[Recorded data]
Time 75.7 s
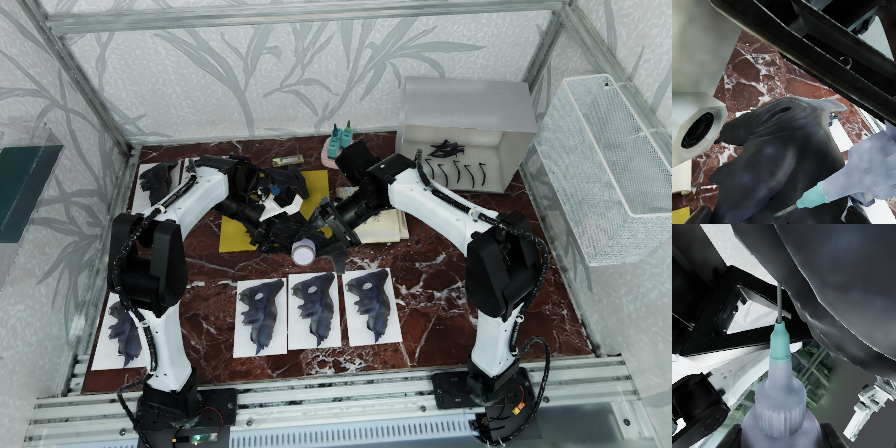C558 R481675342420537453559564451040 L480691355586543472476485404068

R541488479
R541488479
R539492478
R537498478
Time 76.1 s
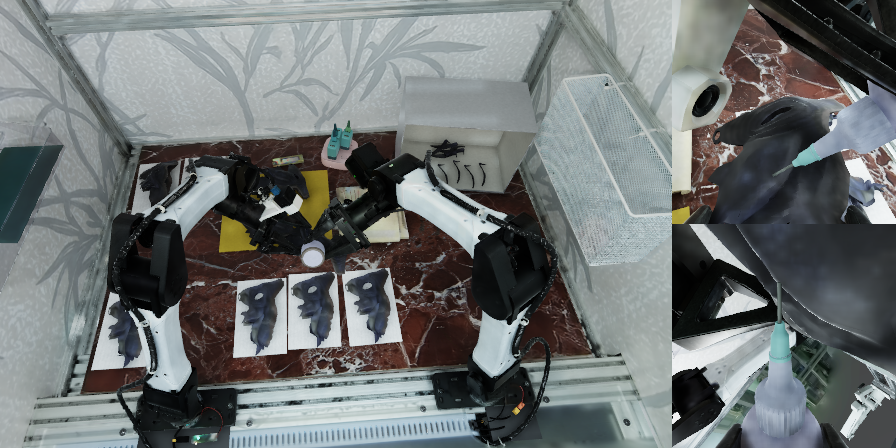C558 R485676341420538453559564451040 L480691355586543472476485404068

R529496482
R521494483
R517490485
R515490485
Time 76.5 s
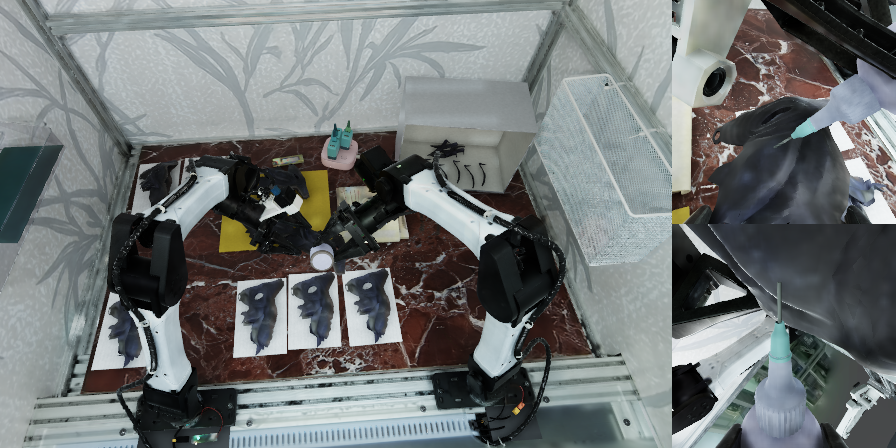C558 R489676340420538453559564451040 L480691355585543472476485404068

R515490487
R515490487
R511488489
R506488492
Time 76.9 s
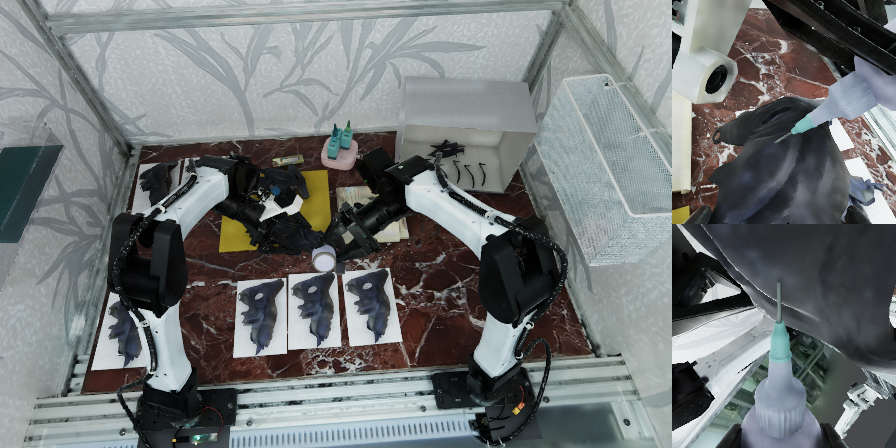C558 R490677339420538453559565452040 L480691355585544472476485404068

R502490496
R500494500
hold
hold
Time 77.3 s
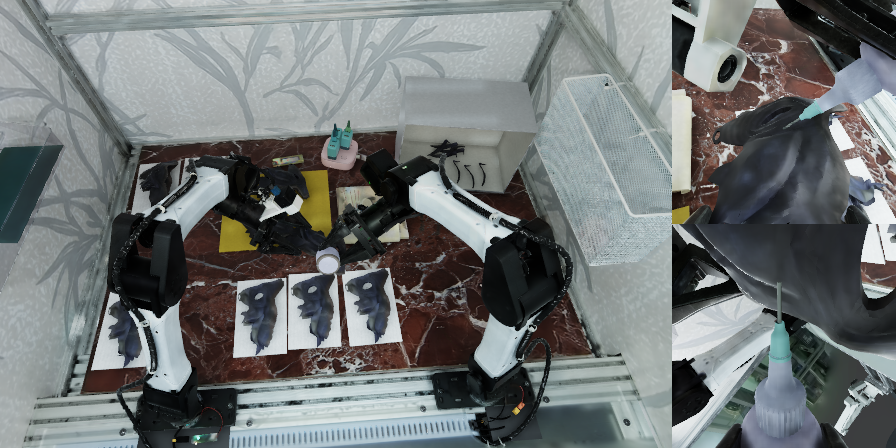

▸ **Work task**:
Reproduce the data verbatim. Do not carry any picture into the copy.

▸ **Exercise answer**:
Time 75.7 s
C558 R481675342420537453559564451040 L480691355586543472476485404068

R541488479
R541488479
R539492478
R537498478
Time 76.1 s
C558 R485676341420538453559564451040 L480691355586543472476485404068

R529496482
R521494483
R517490485
R515490485
Time 76.5 s
C558 R489676340420538453559564451040 L480691355585543472476485404068

R515490487
R515490487
R511488489
R506488492
Time 76.9 s
C558 R490677339420538453559565452040 L480691355585544472476485404068

R502490496
R500494500
hold
hold
Time 77.3 s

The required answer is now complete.